With his lawsuit, Mr. Kordestani becomes the most senior Twitter leader to take legal action against Mr. Musk — but certainly not the first. Twitter’s former chief executive, chief financial officer, and top lawyers have also sued the company to recoup compensation, and thousands of employees have joined mass arbitration cases that accuse Mr. Musk of wrongfully terminating them and refusing to pay proper severance.

Omid Kordestani, a former board member of Twitter, (now rebranded as X), has filed a lawsuit against Elon Musk’s social media company alleging that they failed to cash out over $20 million worth of his shares, Benzinga reported.

The lawsuit, filed in California Superior Court in San Francisco on Friday, accuses X of benefiting from Kordestani’s seven years of service to Twitter without compensating him.

The Iranian-American businessman, who joined Twitter’s board in 2015, played a significant role in the sale of the company to Musk in 2022.  He received most of his compensation in stock.

However, after Musk’s acquisition, he allegedly refused to pay Kordestani for those shares, the report noted. 

According to the lawsuit, Musk’s purchase agreement stipulated that Kordestani’s 800,000 stock options, worth over $20 million, should have been paid out within five days of the deal’s closure.
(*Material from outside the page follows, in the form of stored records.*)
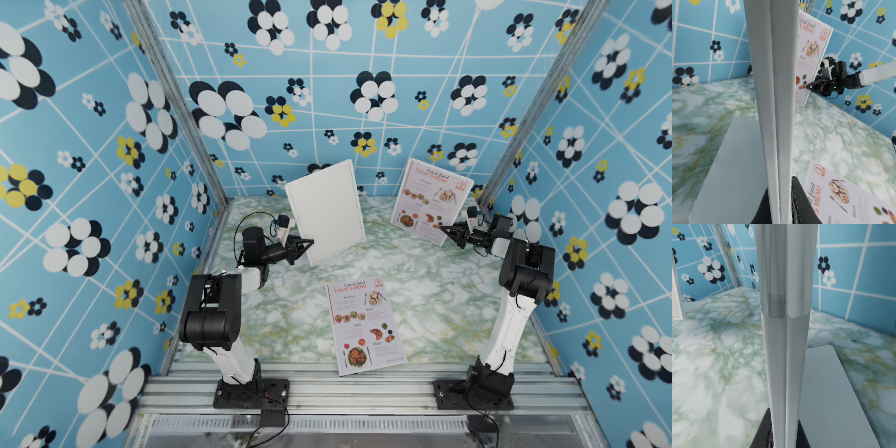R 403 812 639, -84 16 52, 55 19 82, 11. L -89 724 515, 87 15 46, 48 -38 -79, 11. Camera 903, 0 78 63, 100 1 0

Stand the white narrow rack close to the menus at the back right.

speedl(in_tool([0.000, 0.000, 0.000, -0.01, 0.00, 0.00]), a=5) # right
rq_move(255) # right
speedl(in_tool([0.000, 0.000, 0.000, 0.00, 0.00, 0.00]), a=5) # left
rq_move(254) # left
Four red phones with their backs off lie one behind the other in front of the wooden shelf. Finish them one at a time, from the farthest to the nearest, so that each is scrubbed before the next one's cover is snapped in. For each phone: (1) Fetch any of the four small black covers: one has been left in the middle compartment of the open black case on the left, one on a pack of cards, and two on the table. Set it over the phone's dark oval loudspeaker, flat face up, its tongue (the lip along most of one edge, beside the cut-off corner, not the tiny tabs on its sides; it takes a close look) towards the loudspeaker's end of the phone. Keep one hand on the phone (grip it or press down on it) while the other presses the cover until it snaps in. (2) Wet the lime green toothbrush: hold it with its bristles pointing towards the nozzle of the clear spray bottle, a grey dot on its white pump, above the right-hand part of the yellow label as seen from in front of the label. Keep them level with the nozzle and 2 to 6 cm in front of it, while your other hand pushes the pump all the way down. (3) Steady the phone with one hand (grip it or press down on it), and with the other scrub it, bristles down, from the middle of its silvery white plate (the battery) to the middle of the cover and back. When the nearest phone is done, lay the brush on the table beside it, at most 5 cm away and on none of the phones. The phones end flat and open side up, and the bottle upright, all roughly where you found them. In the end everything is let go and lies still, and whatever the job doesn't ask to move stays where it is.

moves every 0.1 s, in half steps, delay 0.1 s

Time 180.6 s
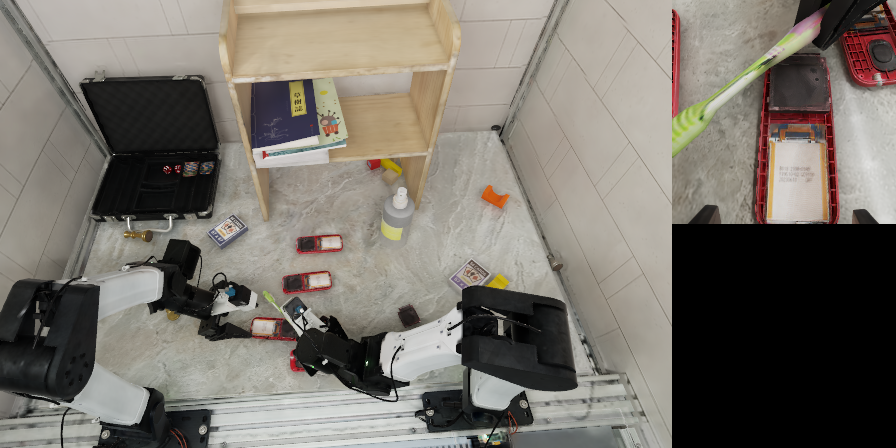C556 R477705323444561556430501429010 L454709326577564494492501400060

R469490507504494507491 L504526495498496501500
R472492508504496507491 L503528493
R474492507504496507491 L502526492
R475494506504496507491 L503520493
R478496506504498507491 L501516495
However, that payment was allegedly not made.

In my opinion, Mr Musk should have done the right thing and paid out the stock options that Mr. Kordestani had earned. I cannot imagine why Mr. Musk decided to just … not fulfill his obligation to pay Mr. Kordestani what he as owed.


Elon Musk’s X Loses Lawsuit Against Bright Data Over Scraping



A federal judge in California dismissed a lawsuit filed by Elon Musk’s X against Israel’s Bright Data, in a case that involved the scraping of public online data and its appropriate uses, CNBC reported.

X, formerly Twitter, sued Bright Data, alleging the company “scrapes data from X” and sells it “using elaborate technical measures to evade X Corp.’s anti-scraping technology.” X also claimed the company violated its terms of service and copyright.

In dismissing the complaint, Judge William Alsup wrote, “X Corp. wants it both ways: to keep its safe harbors yet exercise a copyright owner’s right to exclude, wresting fees from those who wish to extract and copy X users’ content.”

Giving social networks complete control over the collection and use of public data “risks the possible creation of information monopolies that would disserve the public interest,” the judge wrote. He added that X was not “looking to protect X users’ privacy,” and was “happy to allow the extraction and copying of X users’ so long as it gets paid.”

Reuters reported U.S. District Judge William Alsup in San Francisco ruled on Thursday that X, formerly Twitter, failed to plausibly allege that Bright Data Ltd had violated its user agreement by allowing the scraping and evading X’s own anti-scraping technology.

Alsup said using scraping tools is not inherently fraudulent, and giving social media companies free rein to decide how public data are used “risks the possible creation of information monopolies that would disserve the public interest. 

The judge also said X was not entitled to “de facto copyright ownership” in copyrighted content that X’s user made available to the public.

Or Lenchner, Bright Data’s chief executive, said in a statement: “Bright Data’s victory over X makes it clear that the world of public information on the web belongs to all of us, and any attempt to deny the public access will fail.”

ArsTechnica reported a US district judge William Alsup has dismissed Elon Musk’s X Corp’s lawsuit against Bright Data, a data-scraping company accused of improperly accessing X (formerly Twitter) systems and selling data.

According to Alsup, X failed to state a claim while arguing that companies like Bright Data should have to pay X to access public data posted by X users.

“To the extent the claims are based on access to systems, they fail because X Corp. has alleged no more than threadbare recitals,” parroting laws and finding in other cases without providing any evidence, Alsup wrote. “To the extent the claims are based on scraping and selling of data, they fail because they are preempted by federal law,” specifically standing as an “obstacle to the accomplishment and execution of” the Copyright Act.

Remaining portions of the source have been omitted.